Ms Jacky said mentorship and leadership events like the First Nations UNLIMITED Summit are "really, really important".

"I think these forums play a very large part in in enabling many Aboriginal and Torres Strait Islander peoples across our nation to come and hear from other Aboriginal and Torres Strait Islander peoples that have come from different pathways, achieving different things, but in their own right, having a remarkable contribution to the nation," she said.

"I'm really a strong believer that you can't be what you can't see. I think that's the value that these forums bring to that - inspiring, but also providing very distinct, clear messages to the upcoming young leadership cohorts.

"We can set a benchmark even above the bar that's been achieved today.

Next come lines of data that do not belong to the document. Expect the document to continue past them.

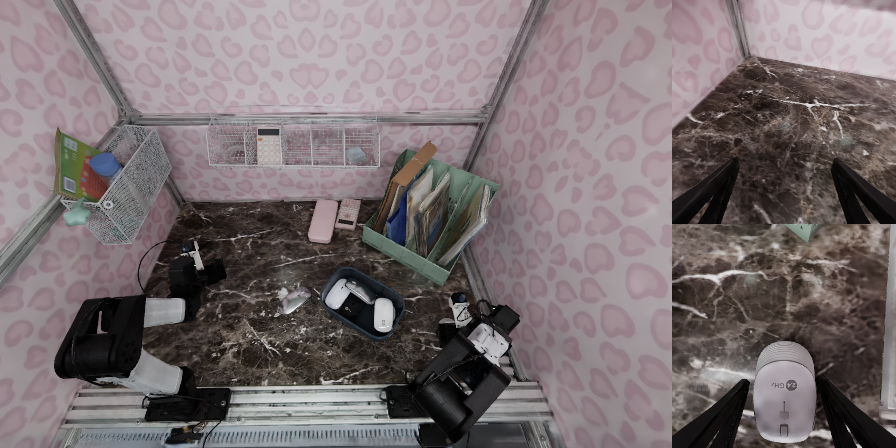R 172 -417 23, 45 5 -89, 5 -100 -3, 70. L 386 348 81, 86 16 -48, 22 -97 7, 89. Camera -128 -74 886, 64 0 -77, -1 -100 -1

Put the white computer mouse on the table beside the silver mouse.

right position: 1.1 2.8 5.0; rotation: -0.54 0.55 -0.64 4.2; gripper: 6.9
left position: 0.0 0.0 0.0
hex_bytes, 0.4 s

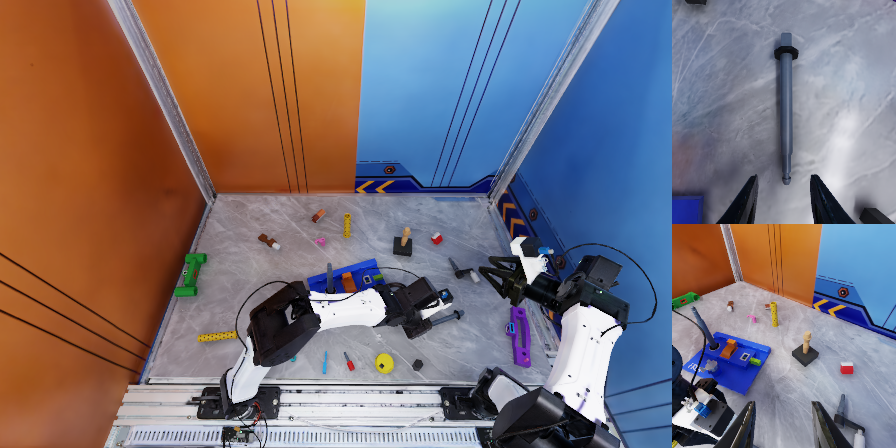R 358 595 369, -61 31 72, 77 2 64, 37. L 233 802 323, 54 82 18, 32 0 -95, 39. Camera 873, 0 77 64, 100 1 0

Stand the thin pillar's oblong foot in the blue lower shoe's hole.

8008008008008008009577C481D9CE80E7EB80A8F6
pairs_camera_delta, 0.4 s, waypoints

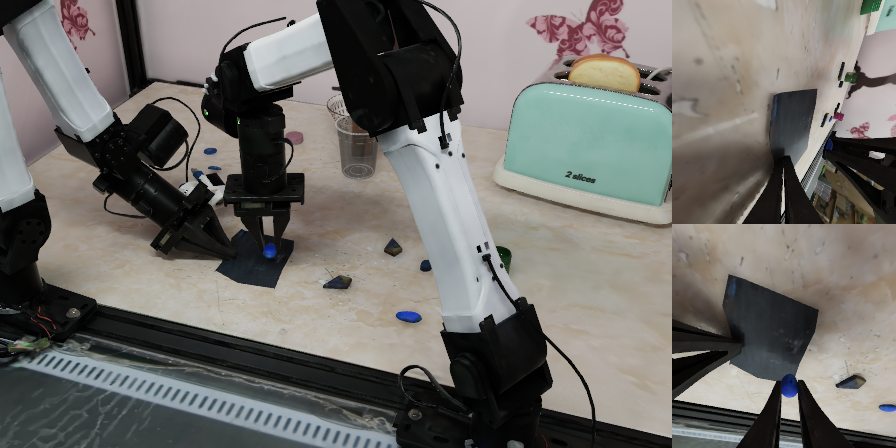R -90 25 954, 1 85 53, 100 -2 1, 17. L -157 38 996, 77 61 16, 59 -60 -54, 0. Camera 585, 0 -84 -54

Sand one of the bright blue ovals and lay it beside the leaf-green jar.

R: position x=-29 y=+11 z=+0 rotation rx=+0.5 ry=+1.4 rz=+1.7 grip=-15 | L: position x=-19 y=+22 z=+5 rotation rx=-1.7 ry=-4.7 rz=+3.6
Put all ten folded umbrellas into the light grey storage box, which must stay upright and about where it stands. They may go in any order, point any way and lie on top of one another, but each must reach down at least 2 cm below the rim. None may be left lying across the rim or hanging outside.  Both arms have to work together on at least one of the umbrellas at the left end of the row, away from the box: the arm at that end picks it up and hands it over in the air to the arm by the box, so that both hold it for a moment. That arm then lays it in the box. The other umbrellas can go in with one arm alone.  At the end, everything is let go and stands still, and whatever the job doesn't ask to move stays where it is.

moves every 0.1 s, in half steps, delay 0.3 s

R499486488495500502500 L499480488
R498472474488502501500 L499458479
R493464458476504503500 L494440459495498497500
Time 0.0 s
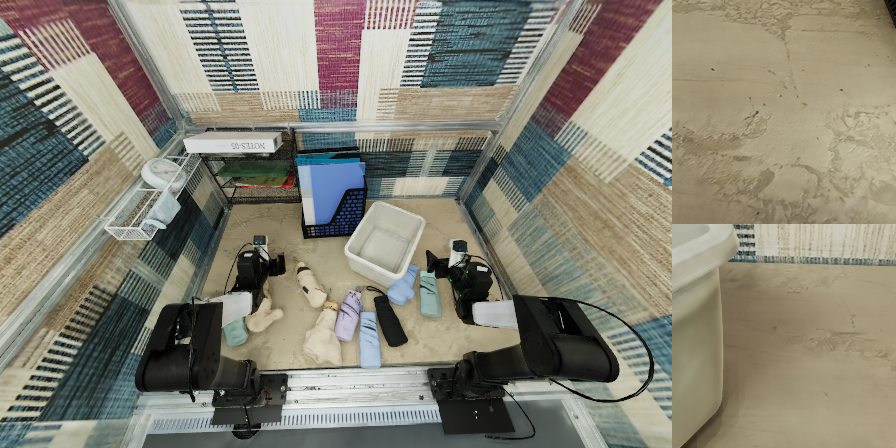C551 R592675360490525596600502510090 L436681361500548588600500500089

It's always absolutely delightful to see younger people coming in, with such talent and such ambition and drive, but still underpinned by the really old values that our cultures bring, such as that collective obligation to our mob, and those social justice values that underpin a lot of the passion that we bring."

Ms Jacky also stressed the importance of having Aboriginal and Torres Strait Islander women in visible positions of leadership "because of the intersectional barriers that as Black women we face distinctly in our careers".

"It's very important that these forums have a very good representation of Aboriginal and Torres Strait Islander women," she said.

If there was one message people take away from what Ms Jacky will have to say at the UNLIMITED Summit, she hopes it's that "we're stronger as a collective and that our culture is based on us being as a collective".

"When we are referred to as leaders or leadership, or we have these conversations, what ties us in these spaces is that we belong to our people," she said.

"That is very distinct from the Western concept of being a leader or leadership. That is one of the unique strengths that we bring to all the areas that we work in, regardless of what it is.

"We are innately brought into this world and we have been nurtured, most of us, to be responsible and accountable back to our mob. And we need to use that as our comfort and strength, even though it's difficult at times, because that's what sets us apart."

The importance of connections

In terms of what she would like to see happen in the future, Ms Jacky said it is important to remember "transformative change comes through relationships".

"I think as Aboriginal, Torres Strait Islander people, we peoples, we are the best at connections and relationships. Our cultures and kinship systems are based around sorting each other out from the very first time we meet each other.

"That's got to be an enduring feature of our First Nations leadership moving forward; that continuous focus on connection and collective benefit."

Ms Jacky described this focus as being strongly connected to "traditional core values that our grandparents handed down, and that we will hand down to our grandchildren".

"We need to keep that at the real core of the work that we do, regardless of the spaces that we walk into and some of the spaces our young, Aboriginal, Torres Strait Islander people are walking into are remarkable - spaces you would not have thought a decade ago," she said.

"We've got some magnificent young people doing some brilliant work. What I'd love to see is that they take some of their mob's values - some of the old values - and still have that as very present. That is what keeps them anchored in being real strong Blackfellas in those spaces, leading those spaces."